DIRECTOR COMPENSATION

     Each non-employee director of the Company receives a $1,000 per month fee
as partial compensation for services as board members. In addition, pursuant to
the Company's Non-Employee Directors' Stock Option Plan, each non-employee
director is automatically granted options to purchase 20,000 shares at the time
he becomes a director and, thereafter, options to purchase an additional 4,000
shares for each subsequent year that he serves up to a maximum of 40,000 shares
per director.

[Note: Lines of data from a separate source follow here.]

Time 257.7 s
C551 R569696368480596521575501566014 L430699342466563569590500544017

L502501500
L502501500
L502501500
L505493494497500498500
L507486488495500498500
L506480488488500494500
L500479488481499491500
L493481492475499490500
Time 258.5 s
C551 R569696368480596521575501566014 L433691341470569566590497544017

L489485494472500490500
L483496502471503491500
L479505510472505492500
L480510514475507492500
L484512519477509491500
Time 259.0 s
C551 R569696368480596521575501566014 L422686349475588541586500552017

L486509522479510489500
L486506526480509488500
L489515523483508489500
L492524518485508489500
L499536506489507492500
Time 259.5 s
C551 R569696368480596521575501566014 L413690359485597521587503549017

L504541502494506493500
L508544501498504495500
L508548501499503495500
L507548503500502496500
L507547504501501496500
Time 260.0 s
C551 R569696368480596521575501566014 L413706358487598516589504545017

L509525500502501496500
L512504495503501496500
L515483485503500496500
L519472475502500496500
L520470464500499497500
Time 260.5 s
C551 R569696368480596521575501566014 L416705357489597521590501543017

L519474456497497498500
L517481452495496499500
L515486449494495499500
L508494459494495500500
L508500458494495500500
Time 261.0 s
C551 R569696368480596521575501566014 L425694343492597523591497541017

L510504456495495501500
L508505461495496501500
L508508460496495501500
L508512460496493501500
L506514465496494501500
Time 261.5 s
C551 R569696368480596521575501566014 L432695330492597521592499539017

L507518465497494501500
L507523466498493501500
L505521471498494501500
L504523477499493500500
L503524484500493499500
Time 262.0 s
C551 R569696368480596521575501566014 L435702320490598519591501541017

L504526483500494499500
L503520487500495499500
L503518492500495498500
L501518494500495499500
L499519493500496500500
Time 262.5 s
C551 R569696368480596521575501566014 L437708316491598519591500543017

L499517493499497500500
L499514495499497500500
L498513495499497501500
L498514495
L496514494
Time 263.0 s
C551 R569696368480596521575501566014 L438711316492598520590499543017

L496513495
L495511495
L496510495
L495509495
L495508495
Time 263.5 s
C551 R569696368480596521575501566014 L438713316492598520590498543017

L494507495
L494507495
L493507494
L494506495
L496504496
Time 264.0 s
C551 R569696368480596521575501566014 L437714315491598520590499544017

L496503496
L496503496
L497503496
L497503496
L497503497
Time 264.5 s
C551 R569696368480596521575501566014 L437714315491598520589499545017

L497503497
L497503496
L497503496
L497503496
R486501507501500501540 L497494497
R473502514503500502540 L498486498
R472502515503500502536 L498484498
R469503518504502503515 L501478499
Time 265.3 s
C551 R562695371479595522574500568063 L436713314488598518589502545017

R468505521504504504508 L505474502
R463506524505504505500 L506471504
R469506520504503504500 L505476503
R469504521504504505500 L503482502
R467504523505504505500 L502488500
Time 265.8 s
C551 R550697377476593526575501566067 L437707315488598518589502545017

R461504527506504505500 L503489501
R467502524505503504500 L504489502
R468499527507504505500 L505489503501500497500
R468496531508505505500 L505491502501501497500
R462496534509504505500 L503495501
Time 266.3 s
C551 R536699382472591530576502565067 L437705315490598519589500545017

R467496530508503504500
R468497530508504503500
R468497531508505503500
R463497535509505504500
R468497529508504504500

The exercise price for each such option is the fair market value
of the Common Stock on the date of grant.

EMPLOYMENT CONTRACTS AND CHANGE-IN-CONTROL ARRANGEMENTS

     None of the executive officers named in the Summary Compensation Table
above has an employment or severance agreement or any plan or arrangement
providing compensation in the event of a change in control of the Company.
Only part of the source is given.